The San Jose McEnery Convention Center in San Jose, California, is the annual pop culture and technology convention. SVCC (SVCC) is a monthly pop culture and technology show. Wozniak and Rick White co-founded the convention, with Trip Hunter as CEO. Wozniak, as well as Marvel legend Stan Lee, announced the annual festival in 2015.
Wozniak founded Woz U, an online education technology service for students and employees in October 2017. Woz U was listed as a school with the Arizona state board as of December 2018.
Wozniak, who joined Apple as an active employee in 1985, has chosen not to resign himself from the official employee list and continues to represent the company at events or in interviews. Apple gives him a stipend for his work in 2006, which was estimated to be US$120,000 per year. He is also a shareholder of Apple. He had been friends with Steve Jobs until his death in October 2011. Wozniak, in 2006, admitted that he and Jobs were not as close as they used to be. Wozniak said in a 2013 interview that the original Macintosh "broke" under Steve Jobs, and that it wasn't until Jobs were gone that it became a success. Jobs had been fired out of Apple Lisa, and Jobs used to joke about the Lisa company's "idiots for making [the Lisa computer] too costly," he said. According to Wozniak, a cheaper computer was used to compete with Lisa, Jobs and his new team's new one, "weak," "lousy" and "still at a reasonable price." According to Wozniak, "He made it by chopping the RAM down and requiring you to swap disks here and there." "The Macintosh's eventual success was attributed to people like John Sculley, who was planning to develop a Macintosh market when the Apple II went away."

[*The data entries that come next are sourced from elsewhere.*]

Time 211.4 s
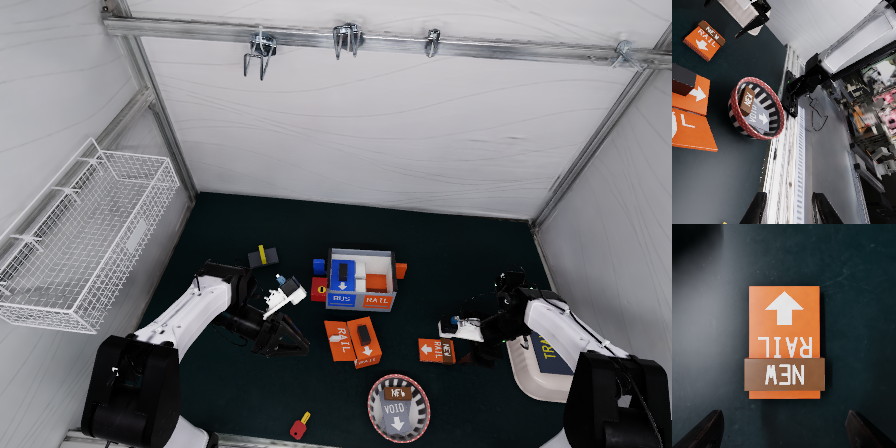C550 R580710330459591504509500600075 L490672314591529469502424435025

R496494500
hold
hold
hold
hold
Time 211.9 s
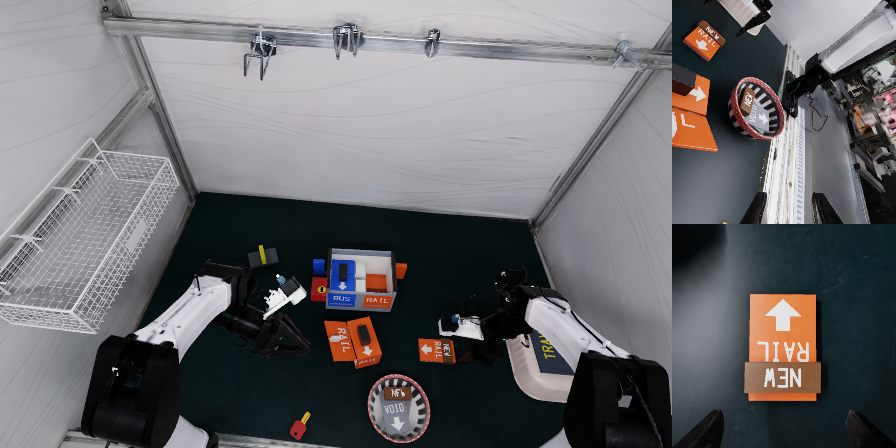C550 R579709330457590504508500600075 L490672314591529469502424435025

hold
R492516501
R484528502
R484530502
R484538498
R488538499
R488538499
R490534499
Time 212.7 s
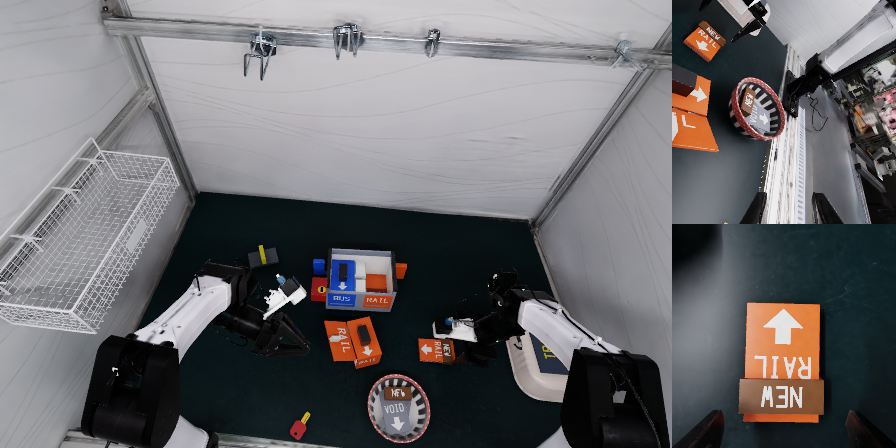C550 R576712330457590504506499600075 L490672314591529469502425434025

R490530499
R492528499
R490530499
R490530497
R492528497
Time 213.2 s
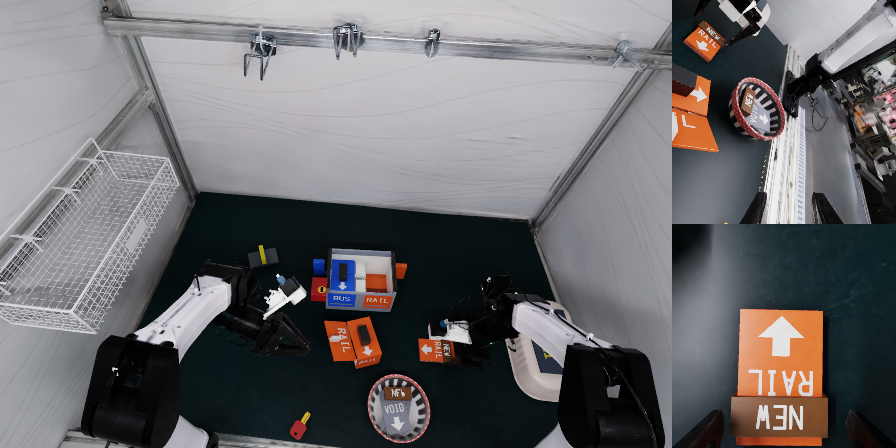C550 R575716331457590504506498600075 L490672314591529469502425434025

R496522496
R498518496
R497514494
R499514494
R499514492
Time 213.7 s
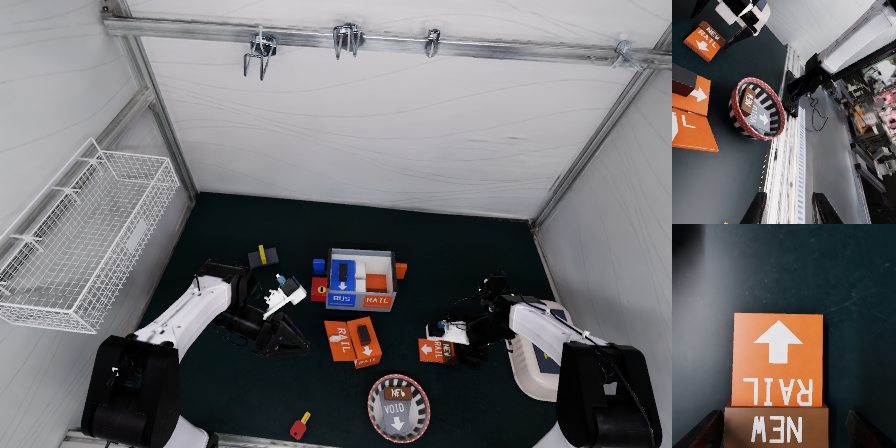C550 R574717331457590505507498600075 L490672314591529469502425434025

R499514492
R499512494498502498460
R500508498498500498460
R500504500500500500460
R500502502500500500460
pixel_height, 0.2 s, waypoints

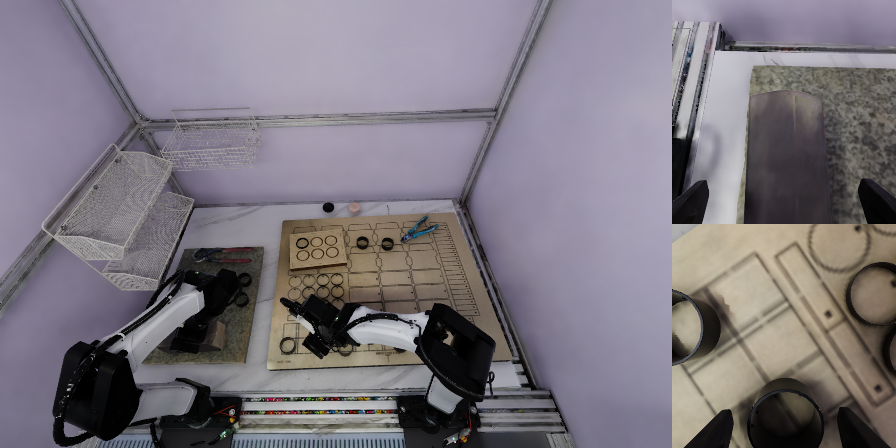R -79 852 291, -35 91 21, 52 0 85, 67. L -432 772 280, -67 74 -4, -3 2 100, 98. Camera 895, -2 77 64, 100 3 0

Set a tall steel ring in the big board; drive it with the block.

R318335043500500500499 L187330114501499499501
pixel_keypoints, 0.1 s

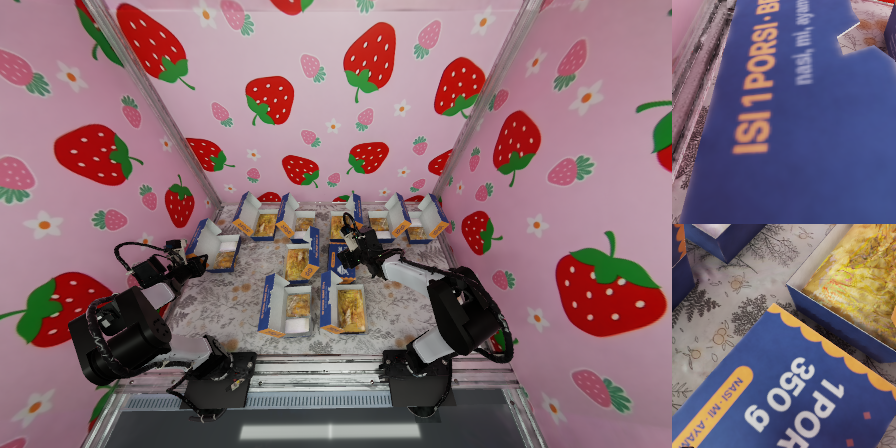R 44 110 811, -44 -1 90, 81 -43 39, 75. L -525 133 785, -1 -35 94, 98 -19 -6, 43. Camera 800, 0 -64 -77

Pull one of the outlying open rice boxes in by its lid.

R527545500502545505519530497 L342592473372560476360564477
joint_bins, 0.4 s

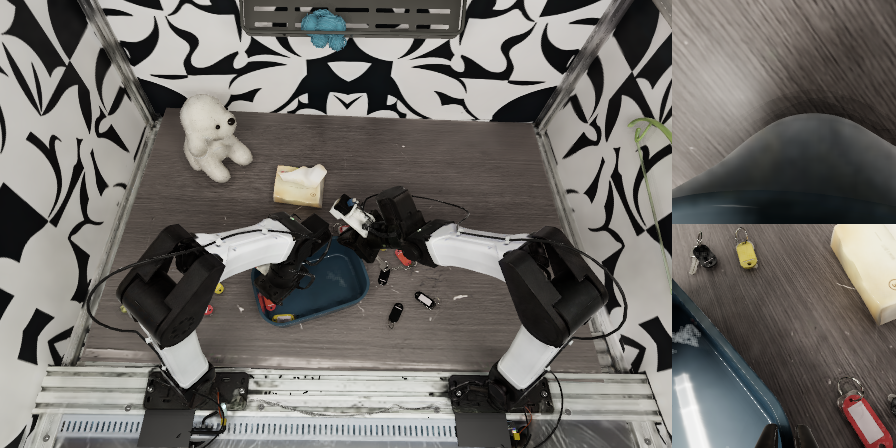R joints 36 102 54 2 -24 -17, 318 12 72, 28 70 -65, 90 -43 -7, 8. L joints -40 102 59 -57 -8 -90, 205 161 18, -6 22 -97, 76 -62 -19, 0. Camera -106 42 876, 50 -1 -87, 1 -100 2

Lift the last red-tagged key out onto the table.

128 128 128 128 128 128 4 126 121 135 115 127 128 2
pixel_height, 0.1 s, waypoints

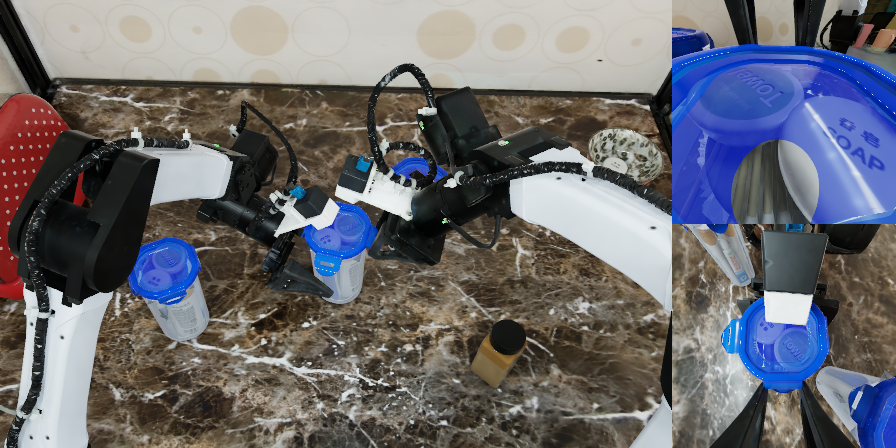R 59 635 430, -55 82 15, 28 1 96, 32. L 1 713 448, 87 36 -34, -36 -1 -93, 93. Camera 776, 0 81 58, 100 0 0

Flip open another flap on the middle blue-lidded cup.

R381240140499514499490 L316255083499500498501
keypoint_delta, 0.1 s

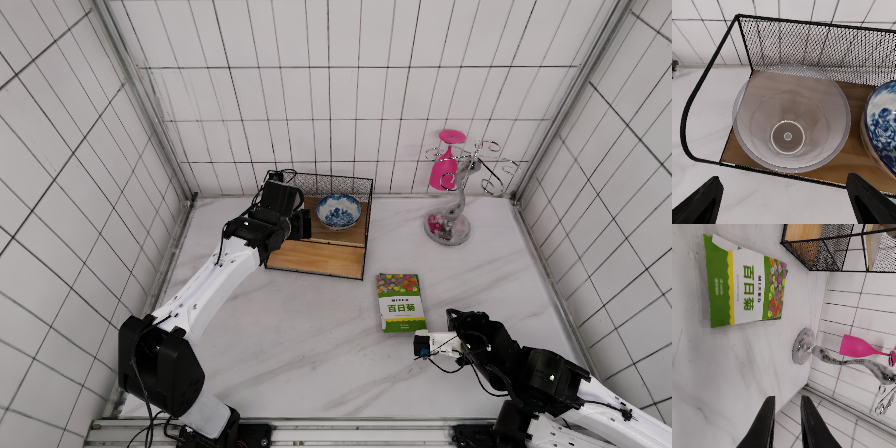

Wozniak also revealed the launch of Efforce, a new company led by him at the end of 2020. Efforce is described as a marketplace for funding environmentally friendly programs. To redistribute the income to token holders and enterprises listed on the website, it used a WOZX cryptocurrency token for funding and blockchain. The WOZX cryptocurrency token increased 1,400% in the first week of trading.
Wozniak co-founder Alex Fielding and co-founder Privateer Space were among the 2021 pioneers of space debris to address the problem of space debris. On March 1, 2022, Privateer Space unveiled the first version of their space traffic monitoring software.